Gee I hate to harp on the coronavirus, but it’s proving to be a tad difficult to avoid.
Sir and I over the years have become quite the hermits, preferring our own home to anything on the outside. Oh we’ll go to the odd restaurant, have a tickle at the casino now and again, and of course go visit Boston Lil from time to time, but on the whole, we’d rather be home.
With the self-imposed “social distancing” going on, and with everything involving the opposite (social closeness?) postponed or canceled, it’s making me feel like I’m sitting outside the principal’s office waiting for the Sword of Damocles to drop onto my head, and to be told in deep and meaningful judgmental tones that I’m on detention for the rest of my life. I’m expecting the virus to leap off an innocent-looking surface in my own house, grab me by the ears and roar “mwaaa-haaa-haaa – gotcha.”
It’s all very odd, and an extremely strange feeling. Sir, whose devotion to his TV is second only to his devotion to me, was reduced to watching toy car racing on the box this weekend for heaven’s sake. No golf, no basketball, no nothin’ in the sporting department. I expect tiddlywink championships and darts tournaments to be delayed next.
Oh, and speaking of delaying things – can I point out just a small grammatical matter which seems so often to be ignored. If you cancel something, it’s off. Forever. Never to be seen again. Sayonara, adios, bye-bye. If you postpone something on the other hand, it’s been put on the back burner to be brought back to life at another time.

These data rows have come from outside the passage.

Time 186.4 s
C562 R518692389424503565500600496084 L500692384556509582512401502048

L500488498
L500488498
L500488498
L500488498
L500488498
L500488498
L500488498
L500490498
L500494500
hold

Going to the grocery store on Monday, which I felt was a very responsible socially distancing thing to do, was like being in the store the day before Thanksgiving. Why aren’t all these people at work? When you get in line at the checkout, now 6 deep in every slot, it’s just a tiny bit tricky to keep a six-foot barrier of open space between you and the person obviously nefariously hiding the virus beneath her coat behind you.

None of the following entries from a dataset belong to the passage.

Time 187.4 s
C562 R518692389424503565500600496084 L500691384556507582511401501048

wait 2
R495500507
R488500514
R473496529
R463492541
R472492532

I’ve washed my hands so thoroughly and so often, I fear I’ve now washed every bit of natural oil out of them and I will end up at the doctor with a very nasty case of lizard-skin. I’ve come in contact with so much Lysol and 60% alcohol I’m becoming positively desiccated, and possibly a tad tipsy at the same time.
Not that I’ve tried to sip on rubbing alcohol, but I figured with vodka and cognac clocking in at 40% alcohol content each, that would seem to be a much nicer way to go. At least you’d go out in a warm and fuzzy blur, even if you’re 20% short.
This won’t last forever, dear reader – I’m pretty confident of that. So enjoy your exile while you can. Take up a hobby. Do some reading. Explore the world through the internet. Sleep in. Take naps.
We’ll be back to normal before you know it. Chin up! Hands washed – it’s all tickety boo.